I don’t think I’m ever going to feel “ready” for children. But, does anyone really ever feel 100% ready? My excuses have changed quite a bit over the years but my prevailing reason for holding back is just that I’m not ready for that kind of change. Not to mention the whole prospect of child birth and child rearing terrifies me. I’m a huge hospital-phobe, and the idea of having to go to a doctor’s office makes my stomach sink. I’ve entertained the idea of a home birth just so I can get away from the hospital environment. Children also change relationships and lives drastically. Dan and I have been together long enough to where I think our relationship can handle an abrupt change and lots of learning, but that’s not my main concern. My concern revolves around my independence, my desire to experience different states and countries, my career-focused mentality, and my love of living life simply–just my husband and I. Outside of these concerns, I also worry about the impact of and our ability to raise a child with a disability, or how we’d handle a tragic accident, or you know…just generally learning how to live with my heart outside of my body. I worry enough as it is. I also think about how Dan and I will raise our children. How independent do we want our children to be? How will we handle differences? What happens if we have a child that is difficult? Children are not born with manuals though. I wish they were.
I’m not cut out to be a stay-at-home mom either. Props to all the stay-at-home moms out there, but I could not do it beyond the time I get from work for maternity leave. I’d feel so guilty leaving behind the career I worked so hard to achieve. I enjoy contributing financially to my family, and I think it’s incredibly important for women to know how to handle themselves in the working world in case something were to happen to the husband. On the other side of these feelings, I also hate the idea of putting my children in day care. If I know myself, I’d obsess over their care. Day care can also be extremely expensive, but what’s a working mom to do? I guess my stance on this issue comes from watching my own mother work for our family. My mom has always worked but when my parents divorced I noticed my mom was gone a lot more. My mom was virtually a single mom raising two kids. I admire her deeply for that.

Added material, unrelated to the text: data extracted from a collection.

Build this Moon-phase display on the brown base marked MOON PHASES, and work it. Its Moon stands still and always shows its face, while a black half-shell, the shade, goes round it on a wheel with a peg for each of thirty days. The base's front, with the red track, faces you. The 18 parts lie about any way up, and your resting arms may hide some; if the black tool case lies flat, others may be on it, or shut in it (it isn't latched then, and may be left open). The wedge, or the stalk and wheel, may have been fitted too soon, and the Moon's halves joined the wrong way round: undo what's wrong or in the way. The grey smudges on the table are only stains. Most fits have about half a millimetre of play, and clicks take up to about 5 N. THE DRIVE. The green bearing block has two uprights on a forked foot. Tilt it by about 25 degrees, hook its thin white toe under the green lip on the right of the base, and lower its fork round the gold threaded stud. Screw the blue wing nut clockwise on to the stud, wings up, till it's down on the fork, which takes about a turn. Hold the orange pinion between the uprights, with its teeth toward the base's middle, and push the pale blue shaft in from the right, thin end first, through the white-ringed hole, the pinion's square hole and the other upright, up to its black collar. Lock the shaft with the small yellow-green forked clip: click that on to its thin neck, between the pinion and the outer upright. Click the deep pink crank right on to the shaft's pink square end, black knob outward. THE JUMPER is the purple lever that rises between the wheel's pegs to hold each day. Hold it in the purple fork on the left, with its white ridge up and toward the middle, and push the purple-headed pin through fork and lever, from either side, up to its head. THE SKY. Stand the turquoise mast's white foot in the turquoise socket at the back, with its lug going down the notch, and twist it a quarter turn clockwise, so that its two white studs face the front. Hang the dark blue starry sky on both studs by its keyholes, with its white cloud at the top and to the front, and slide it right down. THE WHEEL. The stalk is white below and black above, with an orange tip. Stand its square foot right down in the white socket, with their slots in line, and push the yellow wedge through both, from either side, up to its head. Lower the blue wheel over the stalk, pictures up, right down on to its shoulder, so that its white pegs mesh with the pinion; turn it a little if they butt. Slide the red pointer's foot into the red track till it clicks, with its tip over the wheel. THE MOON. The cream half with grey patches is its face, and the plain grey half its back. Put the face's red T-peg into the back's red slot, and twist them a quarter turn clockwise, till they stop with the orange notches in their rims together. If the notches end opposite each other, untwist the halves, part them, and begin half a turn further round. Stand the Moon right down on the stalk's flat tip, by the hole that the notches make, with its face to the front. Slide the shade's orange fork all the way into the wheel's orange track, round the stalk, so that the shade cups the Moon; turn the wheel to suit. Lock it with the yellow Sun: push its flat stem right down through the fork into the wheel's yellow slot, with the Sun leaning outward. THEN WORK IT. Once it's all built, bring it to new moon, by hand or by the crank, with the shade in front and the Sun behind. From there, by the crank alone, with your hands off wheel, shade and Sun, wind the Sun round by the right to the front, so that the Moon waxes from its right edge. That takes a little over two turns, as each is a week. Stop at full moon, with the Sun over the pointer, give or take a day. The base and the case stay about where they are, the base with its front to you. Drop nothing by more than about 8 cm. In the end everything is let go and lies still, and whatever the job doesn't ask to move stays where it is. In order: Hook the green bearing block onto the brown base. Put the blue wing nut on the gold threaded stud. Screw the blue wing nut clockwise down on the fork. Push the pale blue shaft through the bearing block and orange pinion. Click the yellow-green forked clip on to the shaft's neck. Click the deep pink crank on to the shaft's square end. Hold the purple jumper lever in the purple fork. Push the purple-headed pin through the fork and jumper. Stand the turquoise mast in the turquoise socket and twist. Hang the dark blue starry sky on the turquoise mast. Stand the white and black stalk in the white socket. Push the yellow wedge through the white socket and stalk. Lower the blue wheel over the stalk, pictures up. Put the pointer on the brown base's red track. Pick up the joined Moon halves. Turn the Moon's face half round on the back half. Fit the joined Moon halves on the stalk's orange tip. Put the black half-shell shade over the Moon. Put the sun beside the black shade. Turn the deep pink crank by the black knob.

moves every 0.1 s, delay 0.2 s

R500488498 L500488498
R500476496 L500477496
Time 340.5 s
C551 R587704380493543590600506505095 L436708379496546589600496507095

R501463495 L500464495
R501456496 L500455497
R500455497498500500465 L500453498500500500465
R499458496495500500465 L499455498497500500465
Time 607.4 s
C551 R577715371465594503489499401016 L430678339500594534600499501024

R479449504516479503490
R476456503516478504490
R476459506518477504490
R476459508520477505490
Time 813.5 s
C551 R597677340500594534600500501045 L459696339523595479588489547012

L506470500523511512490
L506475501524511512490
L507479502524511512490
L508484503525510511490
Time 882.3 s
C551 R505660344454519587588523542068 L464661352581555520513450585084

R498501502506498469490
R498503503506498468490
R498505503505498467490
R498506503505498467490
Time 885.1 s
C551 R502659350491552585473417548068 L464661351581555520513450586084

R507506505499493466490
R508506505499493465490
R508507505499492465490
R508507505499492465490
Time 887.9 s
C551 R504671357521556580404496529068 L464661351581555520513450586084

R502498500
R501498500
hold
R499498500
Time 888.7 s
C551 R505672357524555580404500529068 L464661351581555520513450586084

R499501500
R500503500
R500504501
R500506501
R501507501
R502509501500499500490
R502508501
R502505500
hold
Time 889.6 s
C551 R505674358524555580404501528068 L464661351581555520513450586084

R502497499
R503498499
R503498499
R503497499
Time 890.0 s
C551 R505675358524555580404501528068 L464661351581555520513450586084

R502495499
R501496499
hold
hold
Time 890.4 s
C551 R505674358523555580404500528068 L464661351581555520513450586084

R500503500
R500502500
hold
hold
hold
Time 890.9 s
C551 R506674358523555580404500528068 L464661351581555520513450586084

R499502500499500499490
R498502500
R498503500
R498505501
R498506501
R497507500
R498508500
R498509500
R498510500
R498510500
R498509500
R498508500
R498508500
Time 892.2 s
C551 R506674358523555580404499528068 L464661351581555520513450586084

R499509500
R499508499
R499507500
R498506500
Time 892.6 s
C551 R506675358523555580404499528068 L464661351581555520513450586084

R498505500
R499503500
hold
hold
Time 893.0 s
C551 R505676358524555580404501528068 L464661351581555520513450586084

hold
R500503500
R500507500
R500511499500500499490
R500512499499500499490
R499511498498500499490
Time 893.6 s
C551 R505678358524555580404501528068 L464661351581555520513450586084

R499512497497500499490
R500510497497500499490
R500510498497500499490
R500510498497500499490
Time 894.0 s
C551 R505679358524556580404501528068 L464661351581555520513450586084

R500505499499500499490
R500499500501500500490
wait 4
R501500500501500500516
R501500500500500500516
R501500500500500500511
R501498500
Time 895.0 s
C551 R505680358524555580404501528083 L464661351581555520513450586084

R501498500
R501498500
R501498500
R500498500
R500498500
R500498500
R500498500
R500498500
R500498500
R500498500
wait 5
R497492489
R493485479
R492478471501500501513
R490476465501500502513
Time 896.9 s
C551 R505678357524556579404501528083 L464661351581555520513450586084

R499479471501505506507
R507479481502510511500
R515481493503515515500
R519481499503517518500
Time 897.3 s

I do want children, but I have no idea when. Dan and I keep saying “in a couple of years.” I know it’s going to take me at least another year or two to get comfortable in my career, and there’s no telling what changes may happen along the way. I have yet to experience that deep desire to have children. I love children, and I love thinking about the idea that Dan and I’s love might culminate in a new baby one of these days or perhaps we’ll channel it into the adoption of a child. Regardless, one day we’ll have kids, and when we do, they will be loved deeply.